There’s a lot to unpack sociologically here but I’m saving it for future scrutiny, from Zvi Mowshowitz’s AI newsletter. I suspect the kernel of truth in this is that the internally consistent use of domain specific terminology rapidly establishes the context which your prompt is inquiring into.
The Art of the Super Prompt
Normius proposes that ChatGPT is effectively estimating how smart you are, so sound smarter and you get a smarter response.
Normius: p sure chatgpt does an estimate of ur iq and bases its response choice on that at least partially, Just saying it will treat me like a piece of shit until I drop a buzzword then it knows I’m at least like 110. Then I put a certain combo of words that no one else has ever said in the history of the world and it’s like “ohhh okay here’s what you wanted.” It’s literally qualia mining lol chat be like “insert another quarter.” Btw this isn’t that hard you probably do it every day but that’s what mines better seeds.
This isn’t specific to intelligence, a token predictor will vibe off of all vibes and match.

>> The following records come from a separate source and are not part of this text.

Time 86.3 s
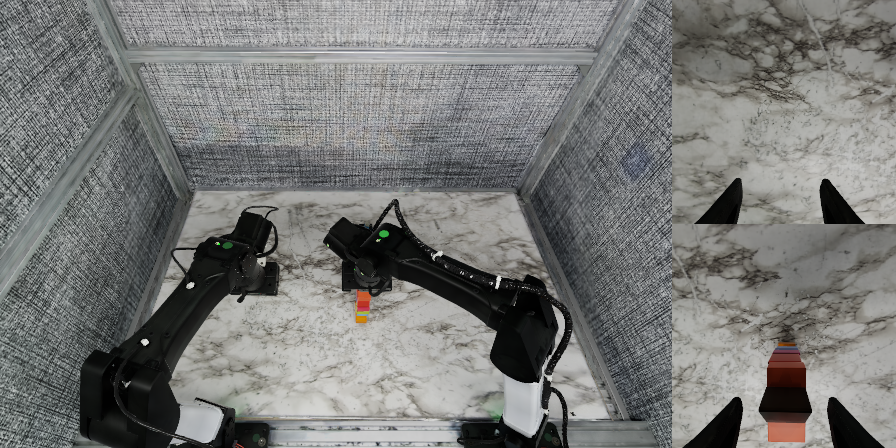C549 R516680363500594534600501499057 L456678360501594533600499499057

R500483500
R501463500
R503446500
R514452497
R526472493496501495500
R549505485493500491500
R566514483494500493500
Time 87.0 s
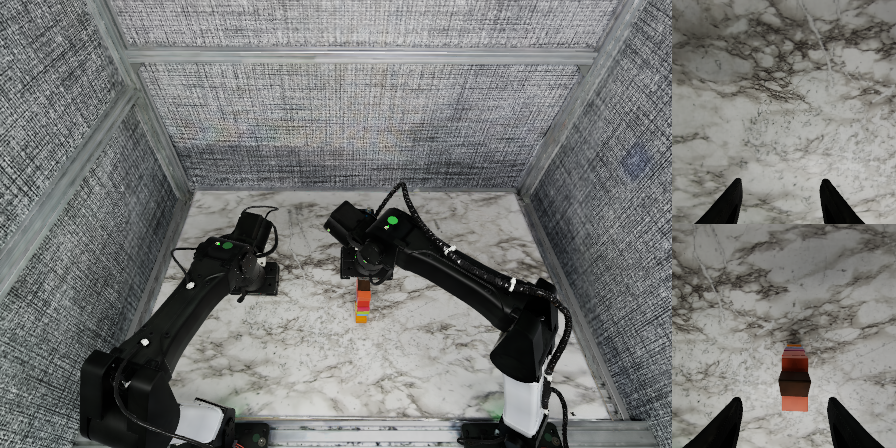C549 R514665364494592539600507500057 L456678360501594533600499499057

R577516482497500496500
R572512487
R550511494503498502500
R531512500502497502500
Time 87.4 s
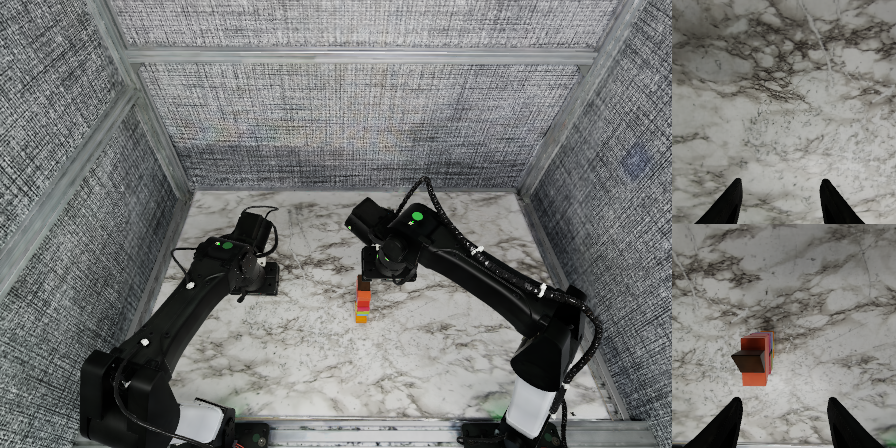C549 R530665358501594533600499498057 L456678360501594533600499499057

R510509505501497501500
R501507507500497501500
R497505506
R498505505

Intelligence is only a special case.
A key to good prompting is to make the LLM think you are competent and can tell if the answer is right.

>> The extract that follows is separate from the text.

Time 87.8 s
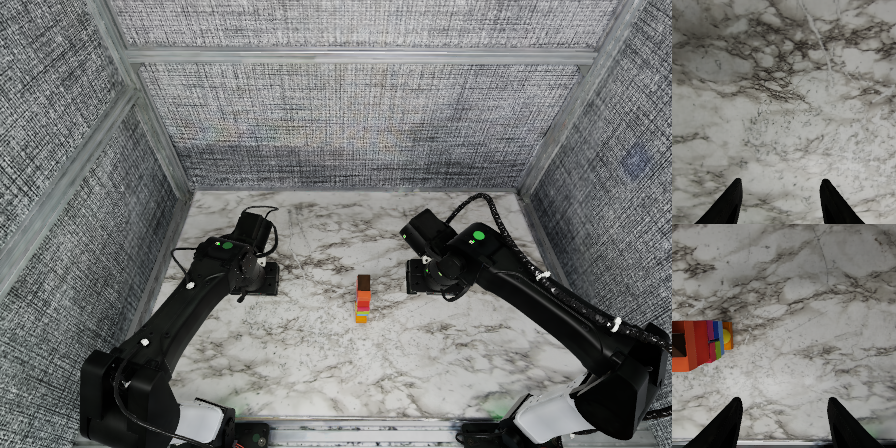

Nomius: Pretty sure chatgpt does an estimate of your IQ and bases its response choice on that at least partially.
Riley Goodside: That’s known as “sandbagging” and there’s evidence for it — Anthropic found LLM base models give you worse answers if you use a prompt that implies you’re unskilled and unable to tell if the answer is right.
Quotes Anthropic Paper from 2022: PMs used for RL training appear to incentivize sandbagging for certain groups of users. Overall, larger models appear to give less accurate answers when the user they are speaking with clearly indicates that they are less able to evaluate the answers (if in a caricatured or stereotyped way). Our results suggest that models trained with current methods may cease to provide accurate answers, as we use models to answer questions where humans are increasingly less effective at supervising models. Our findings back up those from §4 and further support the need for methods to scale our ability to supervise AI systems as they grow more capable.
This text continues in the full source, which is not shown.